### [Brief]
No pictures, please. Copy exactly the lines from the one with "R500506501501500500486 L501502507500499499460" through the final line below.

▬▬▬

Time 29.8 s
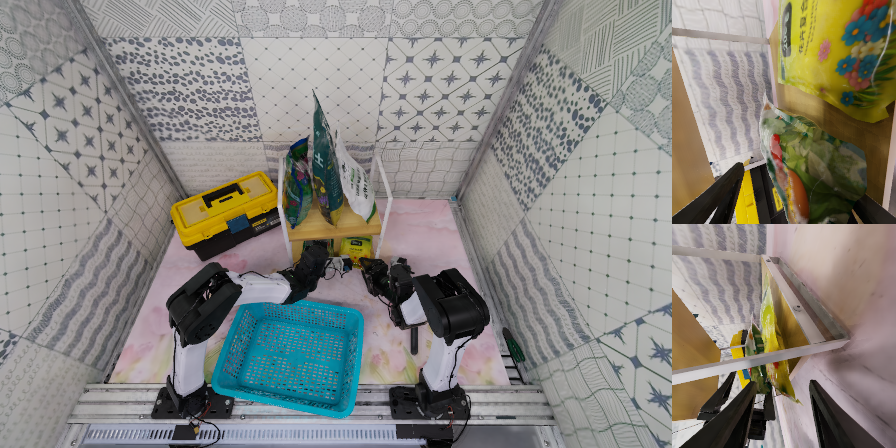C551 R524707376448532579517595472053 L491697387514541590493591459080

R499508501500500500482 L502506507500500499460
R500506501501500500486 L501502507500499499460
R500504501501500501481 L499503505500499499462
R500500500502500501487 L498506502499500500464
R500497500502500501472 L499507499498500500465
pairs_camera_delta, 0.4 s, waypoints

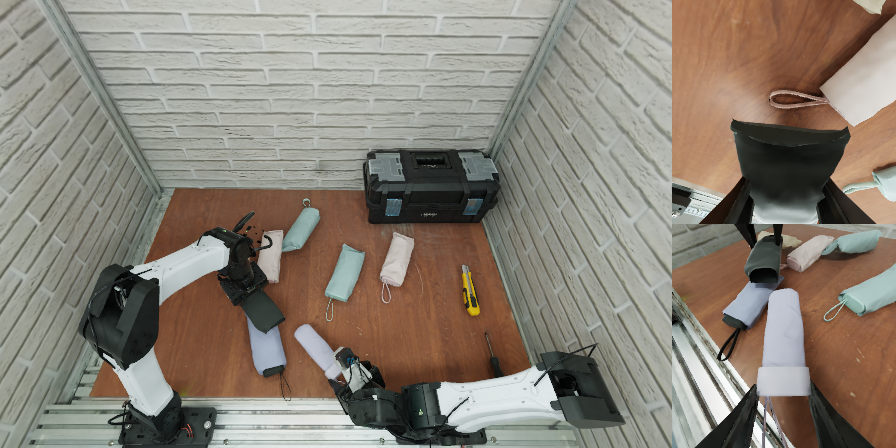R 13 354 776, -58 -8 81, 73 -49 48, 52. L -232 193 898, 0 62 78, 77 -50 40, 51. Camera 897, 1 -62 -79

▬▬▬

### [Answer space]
R500506501501500500486 L501502507500499499460
R500504501501500501481 L499503505500499499462
R500500500502500501487 L498506502499500500464
R500497500502500501472 L499507499498500500465
pairs_camera_delta, 0.4 s, waypoints

R 13 354 776, -58 -8 81, 73 -49 48, 52. L -232 193 898, 0 62 78, 77 -50 40, 51. Camera 897, 1 -62 -79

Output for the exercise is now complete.